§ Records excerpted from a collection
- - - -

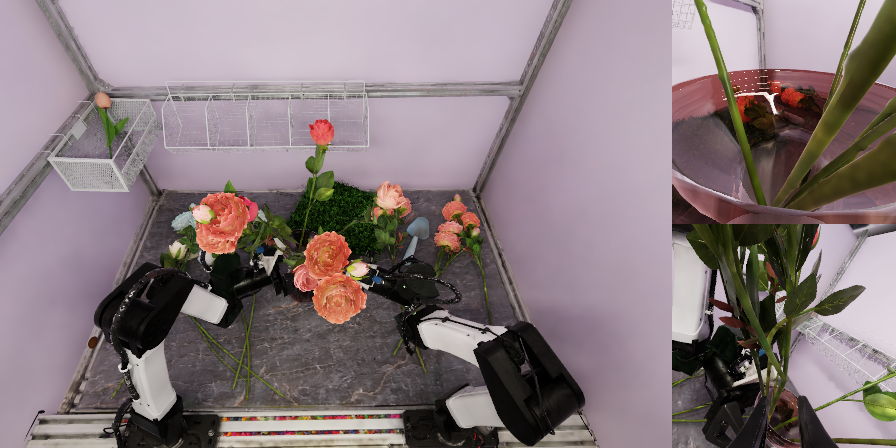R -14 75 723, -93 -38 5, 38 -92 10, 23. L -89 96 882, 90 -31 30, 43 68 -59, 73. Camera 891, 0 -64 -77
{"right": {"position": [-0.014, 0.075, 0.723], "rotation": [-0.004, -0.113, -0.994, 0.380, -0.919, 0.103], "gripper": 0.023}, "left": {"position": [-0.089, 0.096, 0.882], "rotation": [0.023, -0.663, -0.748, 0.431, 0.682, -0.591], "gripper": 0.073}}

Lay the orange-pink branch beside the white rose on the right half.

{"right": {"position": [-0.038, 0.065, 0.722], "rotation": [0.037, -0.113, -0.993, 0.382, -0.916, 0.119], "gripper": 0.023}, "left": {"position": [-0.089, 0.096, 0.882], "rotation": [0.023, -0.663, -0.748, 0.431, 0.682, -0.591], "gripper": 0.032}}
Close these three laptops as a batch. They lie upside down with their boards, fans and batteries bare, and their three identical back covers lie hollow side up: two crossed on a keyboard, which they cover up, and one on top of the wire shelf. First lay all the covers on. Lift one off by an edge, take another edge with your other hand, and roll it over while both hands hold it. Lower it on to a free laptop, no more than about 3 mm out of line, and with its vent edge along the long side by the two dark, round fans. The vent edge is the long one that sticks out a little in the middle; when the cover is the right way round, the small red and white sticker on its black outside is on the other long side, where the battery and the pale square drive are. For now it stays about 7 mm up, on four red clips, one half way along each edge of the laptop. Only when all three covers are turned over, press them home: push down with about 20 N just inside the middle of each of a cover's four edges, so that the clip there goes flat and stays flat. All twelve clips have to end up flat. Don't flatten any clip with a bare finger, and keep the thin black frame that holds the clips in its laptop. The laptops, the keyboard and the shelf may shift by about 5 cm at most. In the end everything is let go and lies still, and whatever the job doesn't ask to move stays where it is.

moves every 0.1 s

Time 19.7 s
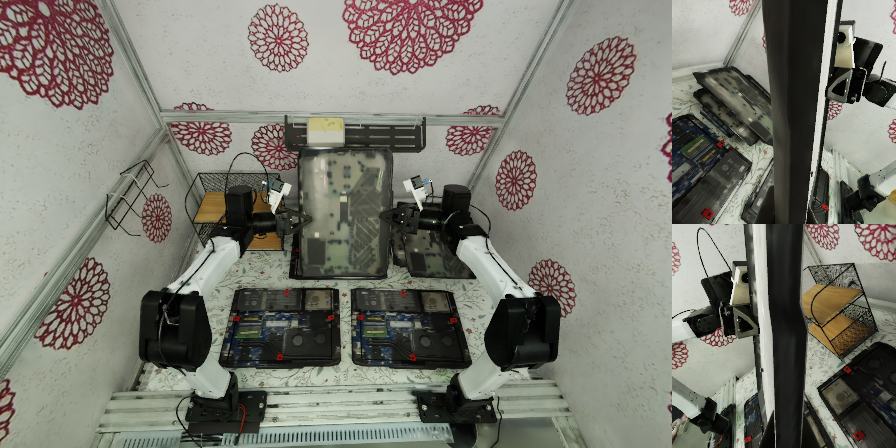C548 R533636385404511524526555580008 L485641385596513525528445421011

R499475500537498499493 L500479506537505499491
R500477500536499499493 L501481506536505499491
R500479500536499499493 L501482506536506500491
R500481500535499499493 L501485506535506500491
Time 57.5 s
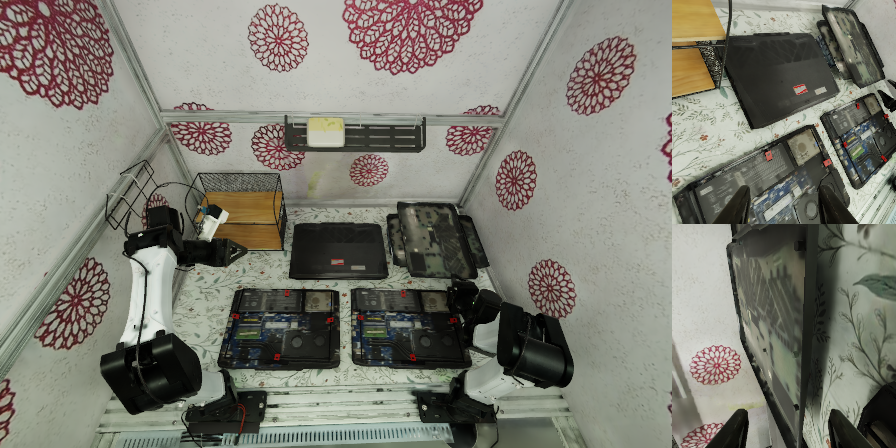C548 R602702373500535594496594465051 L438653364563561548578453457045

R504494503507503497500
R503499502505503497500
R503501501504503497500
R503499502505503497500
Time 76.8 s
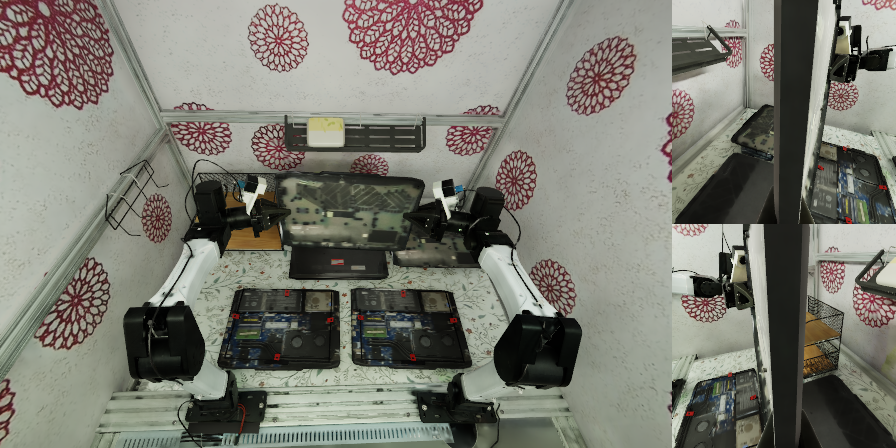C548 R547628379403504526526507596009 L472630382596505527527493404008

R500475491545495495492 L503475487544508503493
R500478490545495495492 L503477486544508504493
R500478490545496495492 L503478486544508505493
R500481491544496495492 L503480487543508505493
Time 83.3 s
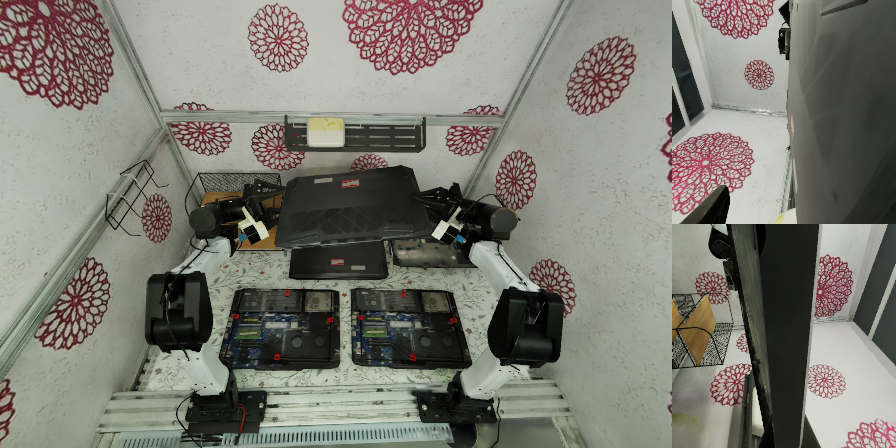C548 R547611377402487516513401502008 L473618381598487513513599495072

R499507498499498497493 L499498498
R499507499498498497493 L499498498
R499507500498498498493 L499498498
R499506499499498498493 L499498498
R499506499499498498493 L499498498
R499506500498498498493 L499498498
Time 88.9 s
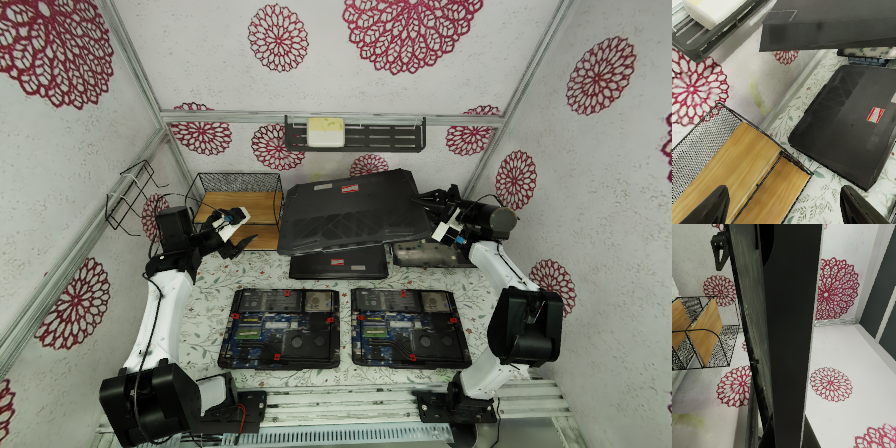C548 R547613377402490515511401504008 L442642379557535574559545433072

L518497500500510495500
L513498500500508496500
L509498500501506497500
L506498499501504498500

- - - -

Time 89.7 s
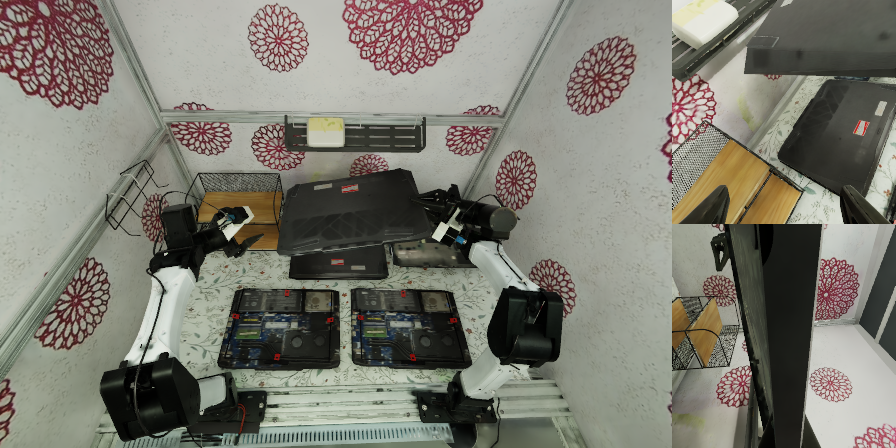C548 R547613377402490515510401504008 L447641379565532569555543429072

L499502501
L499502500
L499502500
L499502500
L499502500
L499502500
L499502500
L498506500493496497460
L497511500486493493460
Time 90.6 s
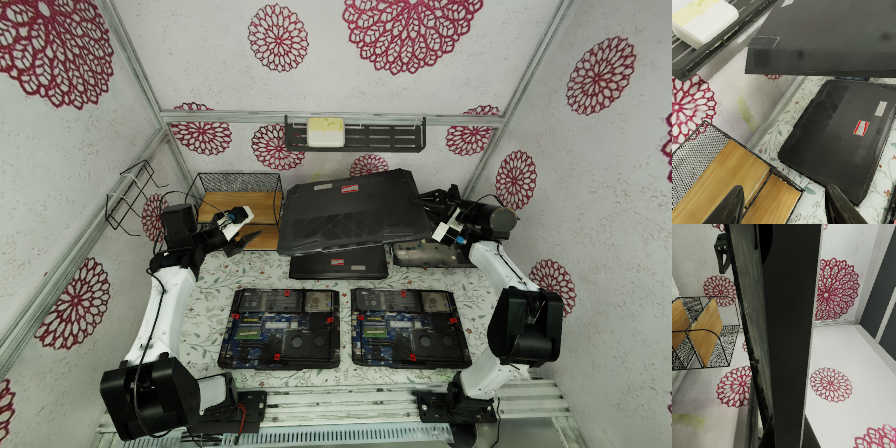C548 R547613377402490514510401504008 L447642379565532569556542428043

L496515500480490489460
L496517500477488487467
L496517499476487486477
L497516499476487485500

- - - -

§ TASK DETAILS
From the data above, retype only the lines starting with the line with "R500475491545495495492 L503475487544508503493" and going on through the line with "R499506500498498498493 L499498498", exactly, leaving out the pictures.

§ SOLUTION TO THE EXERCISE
R500475491545495495492 L503475487544508503493
R500478490545495495492 L503477486544508504493
R500478490545496495492 L503478486544508505493
R500481491544496495492 L503480487543508505493
Time 83.3 s
C548 R547611377402487516513401502008 L473618381598487513513599495072

R499507498499498497493 L499498498
R499507499498498497493 L499498498
R499507500498498498493 L499498498
R499506499499498498493 L499498498
R499506499499498498493 L499498498
R499506500498498498493 L499498498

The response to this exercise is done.